Born in Birmingham in 1922. Studied painting at Birmingham College of Arts and Crafts (1937-39) and, after shortened war service, at the Slade School of Art (1943-46). In 1946 he moved to Paris where, although already a gifted draughtsman, meeting and befriending Giacometti persuaded him to turn to sculpture. Over a lifetime in Paris he would get to know several of the most interesting artists, such as Brancusi, Picasso, Cocteau, Cartier-Bresson, Malraux – many memorialised in his light-hearted memoir ‘At Work in Paris’ (Thames & Hudson, 2003). Mason died in 2010.
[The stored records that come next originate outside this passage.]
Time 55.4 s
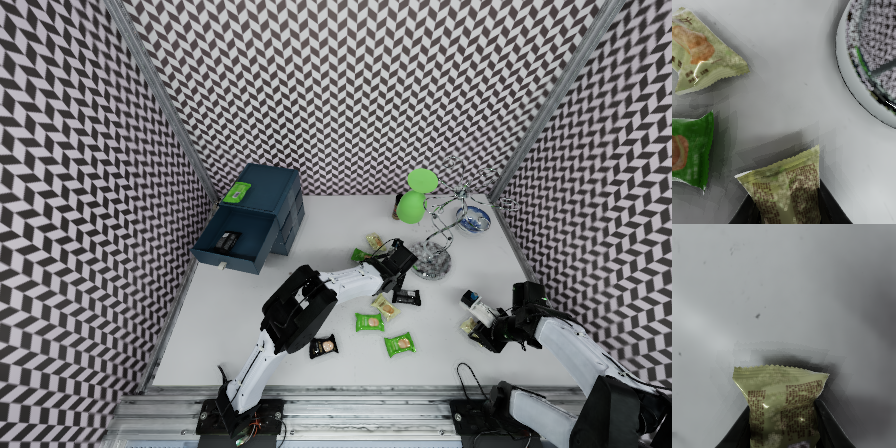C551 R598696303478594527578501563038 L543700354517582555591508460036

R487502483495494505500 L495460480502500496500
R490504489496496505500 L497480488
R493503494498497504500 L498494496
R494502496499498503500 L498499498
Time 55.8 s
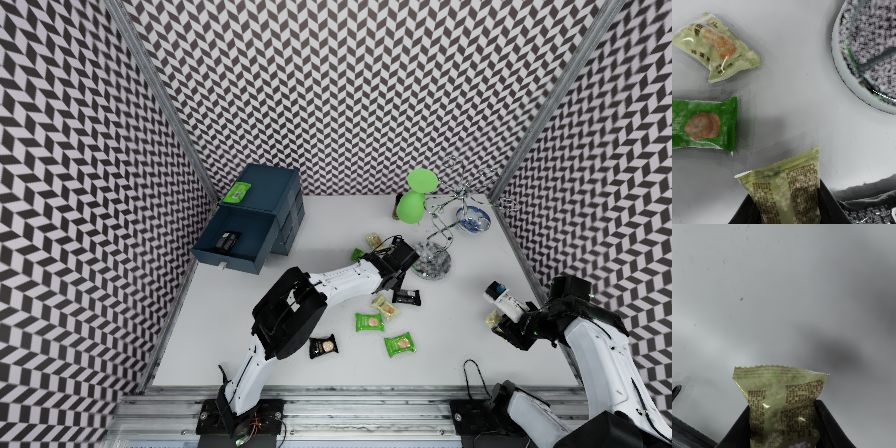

His lifelong subject would be life in the street, portrayed with directness, humour and a particular gift for characterisation. His originality lay in the creation of deep-relief tableaux in an up-to-date translation of the spirit of William Hogarth and Stanley Spenser. His medium was plaster, polychromed, later occasionally resin, as in ‘The Crowd’ (1965), ‘The Departure of Fruit and Vegetables from the Heart of Paris’ (1969-71, commemorating the closure of Les Halles), ‘A tragedy in the North: Winter, Rain, Tears’ (1975-77, a Zola-esque subject) and ‘Forward’ (1991, for Birmingham’s Centenary Square, later destroyed by arson). Occasionally, studies were done in ink or watercolour before or after the sculptures.

He was early taken on by the Beaux-Arts Gallery in London, and later exhibited regularly with Claude Bernard in Paris and Pierre Matisse in New York. Retrospectives were held at the Serpentine Gallery, London, and the Museum of Modern Art, Oxford, in 1982, and at the Fondation Dina Vierny-Musée Maillol in 2000. In 1989 Birmingham’s Museum and Art Gallery organised a major touring exhibition which was seen at the Manchester City Art Gallery and at Edinburgh’s City Art Centre. He was named Chevalier de l’Ordre des Arts et des Lettres in 1978, and received an O.B.E. in 2002.